Similarly, you don’t have to know that Chicago’s Polish population was once second only to Warsaw’s to understand the resonance of reveries by Michael McKean as Arthur Przybyszewski, the aging ‘60s draft dodger trying to run the family doughnut shop on the tough, sad Uptown streets. He remembers Riverview, a long-gone amusement park we all used to beg our parents to visit in the summers, and calls soda “pop.”
I’d prefer not to have to observe that, out of 22 characters in the three plays, there are only two women (a cop and a homeless woman in “Donuts”), and these are tangential. That sense of maleness has always been dominant in Mamet’s street-tough poetic style. It remains to be seen whether women get a fair deal in “Race,” the new Mamet drama he opens on Broadway in December with James Spader, David Alan Grier, Richard Thomas and Kerry Washington. Certainly the female in “Oleanna,” Mamet’s sexual-power duet, didn’t have a half-share in the argument in the 1992 original, though the battle is said to have been evened out in the revival starring Bill Pullman and Julia Stiles that opens Sunday.

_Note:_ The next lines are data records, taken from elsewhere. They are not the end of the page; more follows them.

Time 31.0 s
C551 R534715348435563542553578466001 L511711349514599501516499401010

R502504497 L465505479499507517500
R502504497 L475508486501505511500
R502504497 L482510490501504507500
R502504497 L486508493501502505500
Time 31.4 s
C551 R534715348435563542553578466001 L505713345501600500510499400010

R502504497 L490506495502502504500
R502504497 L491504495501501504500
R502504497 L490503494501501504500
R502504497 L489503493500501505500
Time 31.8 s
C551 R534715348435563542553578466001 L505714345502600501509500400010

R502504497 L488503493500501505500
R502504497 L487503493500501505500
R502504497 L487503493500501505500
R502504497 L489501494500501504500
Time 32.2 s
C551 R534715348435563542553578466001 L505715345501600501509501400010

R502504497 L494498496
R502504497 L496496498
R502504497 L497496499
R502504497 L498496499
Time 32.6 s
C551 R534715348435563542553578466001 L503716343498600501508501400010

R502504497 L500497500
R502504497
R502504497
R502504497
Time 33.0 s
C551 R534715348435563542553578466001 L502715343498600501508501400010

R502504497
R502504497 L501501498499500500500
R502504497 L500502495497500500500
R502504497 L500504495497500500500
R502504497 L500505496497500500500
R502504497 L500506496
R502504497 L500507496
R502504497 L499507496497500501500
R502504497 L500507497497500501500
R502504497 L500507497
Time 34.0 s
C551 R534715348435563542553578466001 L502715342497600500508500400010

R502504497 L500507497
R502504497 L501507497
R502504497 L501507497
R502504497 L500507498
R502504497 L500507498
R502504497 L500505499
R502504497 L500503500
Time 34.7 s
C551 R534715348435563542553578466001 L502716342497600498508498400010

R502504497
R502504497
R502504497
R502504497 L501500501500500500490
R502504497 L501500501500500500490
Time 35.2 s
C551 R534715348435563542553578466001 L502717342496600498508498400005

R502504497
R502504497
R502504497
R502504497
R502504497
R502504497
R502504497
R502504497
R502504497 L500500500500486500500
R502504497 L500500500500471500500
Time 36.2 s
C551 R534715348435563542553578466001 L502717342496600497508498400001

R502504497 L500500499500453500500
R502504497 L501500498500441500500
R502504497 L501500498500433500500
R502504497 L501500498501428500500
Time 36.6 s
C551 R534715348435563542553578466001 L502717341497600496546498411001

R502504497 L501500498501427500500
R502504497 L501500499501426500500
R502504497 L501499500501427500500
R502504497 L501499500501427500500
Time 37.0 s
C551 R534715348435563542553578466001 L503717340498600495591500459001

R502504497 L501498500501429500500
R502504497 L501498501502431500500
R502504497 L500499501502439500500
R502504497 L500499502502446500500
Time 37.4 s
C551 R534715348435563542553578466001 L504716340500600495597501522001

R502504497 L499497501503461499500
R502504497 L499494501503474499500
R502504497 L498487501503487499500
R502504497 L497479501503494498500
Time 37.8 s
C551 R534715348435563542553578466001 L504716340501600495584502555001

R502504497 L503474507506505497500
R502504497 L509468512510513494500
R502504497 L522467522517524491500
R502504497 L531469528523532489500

It used to be said Chicago theater thrived because the city has no movie or TV industries to lure away talent, that people simply did plays because they wanted to do plays. But actors — including William Petersen and David Schwimmer — keep coming back.
It is almost impossible to imagine, but, not so long ago, transfers from Chicago theater were trashed and burned in New York. When a couple of unknowns named Gary Sinise and John Malkovich brought Sam Shepard’s “True West” to New York in 1983, the program never mentioned they were from Chicago or from a company called Steppenwolf. These days, new unknown storefronts — not just Steppenwolf and the Goodman Theatre — are sending their hits to New York. And when Laurie Metcalf stars in David Cromer’s revival of Simon’s “Brighton Beach Memoirs” and “Broadway Bound” this fall, both actress and director will be proudly identified as from Chicago. This is still news.